In reaction, British historian Simon Sebag Montefiore write an essay in The Atlantic magazine headlined, “The Decolonization Narrative Is Dangerous and False.”

“This ideology, powerful in the academy but long overdue for serious challenge, is a toxic, historically nonsensical mix of Marxist theory, Soviet propaganda, and traditional anti-Semitism from the Middle Ages and the 19th century. 

“But its current engine is the new identity analysis, which sees history through a concept of race that derives from the American experience. The argument is that it is almost impossible for the ‘oppressed’ to be themselves racist, just as it is impossible for an ‘oppressor’ to be the subject of racism. Jews therefore cannot suffer racism, because they are regarded as ‘white’ and ‘privileged.’”

As Peter Savodnik reflected back on his leafy retreat in Vermont, he noted that “the metaphysical gap between mid-19th-century Russia and early-21st-century America is narrowing. The parallels between them then and us now, political and social but mostly characterological, are becoming sharper, more unavoidable.”

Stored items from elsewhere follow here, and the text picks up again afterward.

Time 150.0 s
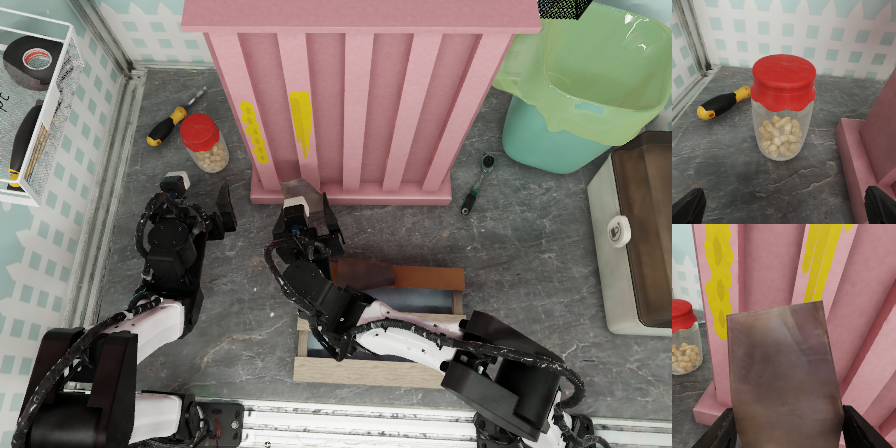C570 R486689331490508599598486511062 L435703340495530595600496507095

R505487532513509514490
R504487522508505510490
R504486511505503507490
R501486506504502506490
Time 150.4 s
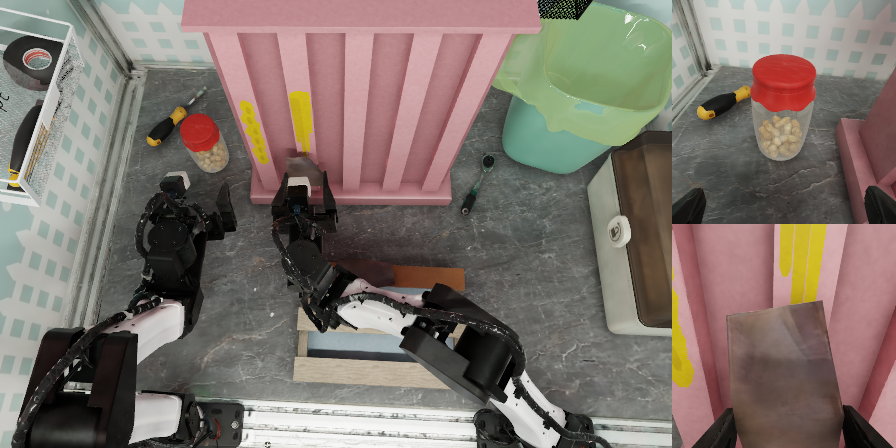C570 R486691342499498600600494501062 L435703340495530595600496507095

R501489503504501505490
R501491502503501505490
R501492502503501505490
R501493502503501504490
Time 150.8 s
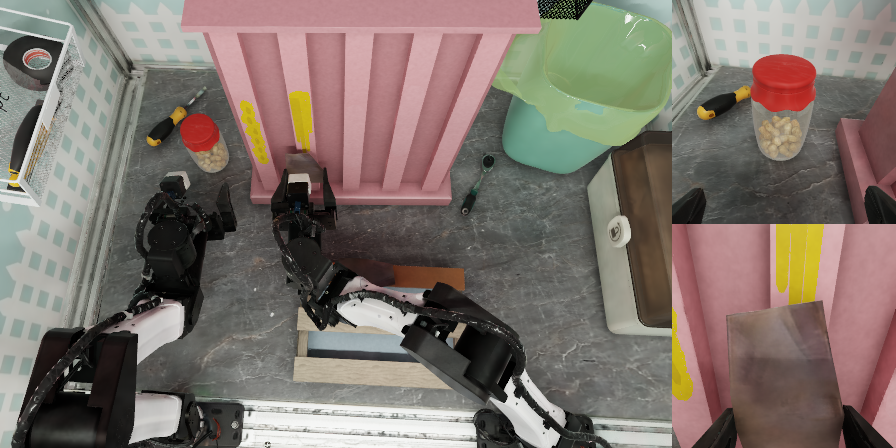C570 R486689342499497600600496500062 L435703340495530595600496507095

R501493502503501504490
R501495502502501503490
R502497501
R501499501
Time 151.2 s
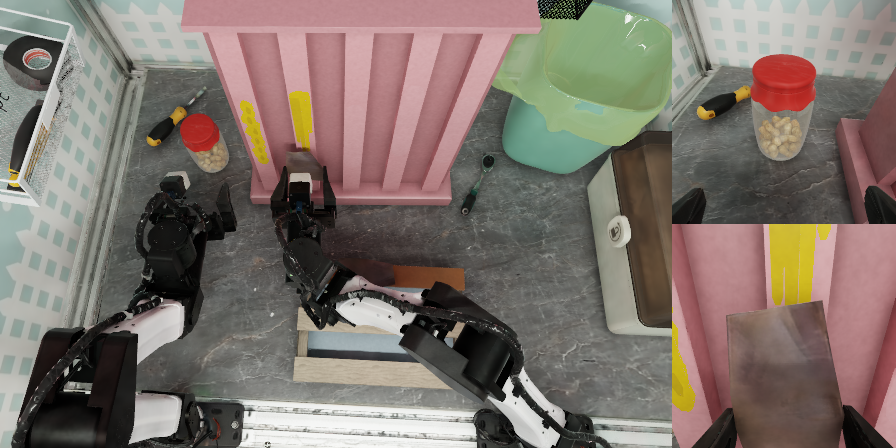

In those 1860s Russian novels you find parallels to today’s United States, he wrote, “the coarsening of the culture, our economic woes, our political logjams, the opportunism and fecklessness of our so-called elites, the corruption of our institutions, the ease with which we talk about “revolution,” the anger, the polarization, the anti-Semitism.”

We may want to believe that what is happening at our universities can be contained to that ivory-tower world, but that would be a mistake, writes Savodnik.

“It is true that the decisions that shape our daily lives are mostly made in faraway cities, but the ideas that inform those decisions are learned, promulgated, hotly debated on campus.”